Within the park's storyline, the Fire Runner event is the climax of the Cinder Festival, an Olympiad style event held by the Mura Clan that takes the form of a parkour race down the slopes of the volcano and lava fields of the realm and rooftops of parts of the village.
==History==
On August 16, 2024, the park officially announced Fire Runner, the first single-rail coaster in the Midwest. On July 18, 2025, the park held Fire Runner's media day. The ride officially opened to the public later that day.

On January 2, 2026, Fire Runner received USA Today's 10 BEST Choice Awards 'Best New Theme Park Attraction' award. A flythrough tunnel would be added for the 2026 season.

==Ride experience==
===Layout===
The lava tube entrance of the attraction features a photo-opportunity allowing guests to sit on a throne and be crowned as a Fire Runner champion.

The ride begins by exiting the station and immediately ascending the 92-foot-tall (29m) chain lift hill. The train then does a 180-degree turn and enters the 87-degree drop, diving and reaching a maximum speed of 52 mph (84 km/h), which when viewed from the angle of the park's entry courtyard, gives the illusion of it diving into Mura's volcano.
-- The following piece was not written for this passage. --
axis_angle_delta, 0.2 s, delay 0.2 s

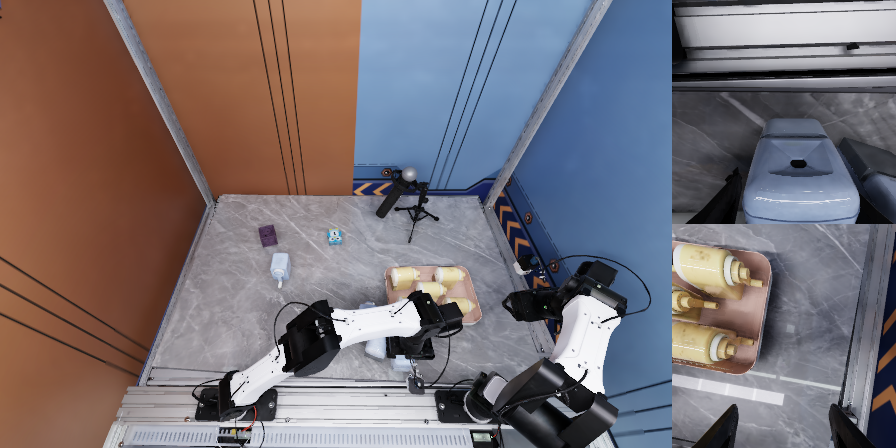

It enters a dive loop and rises up an off-axis airtime hill, followed by an ascending, banked turnaround, where it proceeds into a banked turn to the left. The train drops and immediately traverses a cutback followed by a corkscrew. The finale features a quick dip into an over-banked turn and ends with a small ascent into the brake run.

===Trains===
Fire Runner features two, twelve-passenger trains, unlike the trains of its clone, Stunt Pilot, which feature ten-passenger trains. Riders are arranged one across in a single row. The lead train features the sculpted face of Vayla, one of the past champions of the Fire Runner event.